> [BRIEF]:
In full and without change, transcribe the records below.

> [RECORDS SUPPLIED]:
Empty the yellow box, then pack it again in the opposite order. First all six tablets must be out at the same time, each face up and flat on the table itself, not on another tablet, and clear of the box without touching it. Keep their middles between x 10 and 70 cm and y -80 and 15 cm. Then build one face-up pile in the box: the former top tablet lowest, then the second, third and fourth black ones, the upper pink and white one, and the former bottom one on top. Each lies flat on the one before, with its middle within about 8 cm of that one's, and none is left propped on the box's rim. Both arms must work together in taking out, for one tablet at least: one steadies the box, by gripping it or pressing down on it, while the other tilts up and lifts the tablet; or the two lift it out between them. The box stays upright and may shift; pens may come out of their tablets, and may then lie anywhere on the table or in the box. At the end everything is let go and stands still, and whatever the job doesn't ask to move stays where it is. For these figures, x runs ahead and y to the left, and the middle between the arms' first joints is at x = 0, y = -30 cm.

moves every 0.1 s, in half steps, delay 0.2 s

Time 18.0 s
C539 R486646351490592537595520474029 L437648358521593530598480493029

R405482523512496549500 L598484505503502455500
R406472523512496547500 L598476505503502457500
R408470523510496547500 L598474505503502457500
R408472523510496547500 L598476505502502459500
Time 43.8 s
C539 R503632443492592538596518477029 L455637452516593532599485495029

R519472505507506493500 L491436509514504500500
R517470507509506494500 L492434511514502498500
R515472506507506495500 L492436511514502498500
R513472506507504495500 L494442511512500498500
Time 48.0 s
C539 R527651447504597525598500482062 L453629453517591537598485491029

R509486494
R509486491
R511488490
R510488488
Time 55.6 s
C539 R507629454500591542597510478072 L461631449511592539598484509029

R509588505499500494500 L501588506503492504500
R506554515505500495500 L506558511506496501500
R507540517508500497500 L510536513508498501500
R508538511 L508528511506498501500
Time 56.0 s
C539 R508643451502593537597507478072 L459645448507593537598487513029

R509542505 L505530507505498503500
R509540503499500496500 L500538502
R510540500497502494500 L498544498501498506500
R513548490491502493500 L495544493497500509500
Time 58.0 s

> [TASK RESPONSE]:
Empty the yellow box, then pack it again in the opposite order. First all six tablets must be out at the same time, each face up and flat on the table itself, not on another tablet, and clear of the box without touching it. Keep their middles between x 10 and 70 cm and y -80 and 15 cm. Then build one face-up pile in the box: the former top tablet lowest, then the second, third and fourth black ones, the upper pink and white one, and the former bottom one on top. Each lies flat on the one before, with its middle within about 8 cm of that one's, and none is left propped on the box's rim. Both arms must work together in taking out, for one tablet at least: one steadies the box, by gripping it or pressing down on it, while the other tilts up and lifts the tablet; or the two lift it out between them. The box stays upright and may shift; pens may come out of their tablets, and may then lie anywhere on the table or in the box. At the end everything is let go and stands still, and whatever the job doesn't ask to move stays where it is. For these figures, x runs ahead and y to the left, and the middle between the arms' first joints is at x = 0, y = -30 cm.

moves every 0.1 s, in half steps, delay 0.2 s

Time 18.0 s
C539 R486646351490592537595520474029 L437648358521593530598480493029

R405482523512496549500 L598484505503502455500
R406472523512496547500 L598476505503502457500
R408470523510496547500 L598474505503502457500
R408472523510496547500 L598476505502502459500
Time 43.8 s
C539 R503632443492592538596518477029 L455637452516593532599485495029

R519472505507506493500 L491436509514504500500
R517470507509506494500 L492434511514502498500
R515472506507506495500 L492436511514502498500
R513472506507504495500 L494442511512500498500
Time 48.0 s
C539 R527651447504597525598500482062 L453629453517591537598485491029

R509486494
R509486491
R511488490
R510488488
Time 55.6 s
C539 R507629454500591542597510478072 L461631449511592539598484509029

R509588505499500494500 L501588506503492504500
R506554515505500495500 L506558511506496501500
R507540517508500497500 L510536513508498501500
R508538511 L508528511506498501500
Time 56.0 s
C539 R508643451502593537597507478072 L459645448507593537598487513029

R509542505 L505530507505498503500
R509540503499500496500 L500538502
R510540500497502494500 L498544498501498506500
R513548490491502493500 L495544493497500509500
Time 58.0 s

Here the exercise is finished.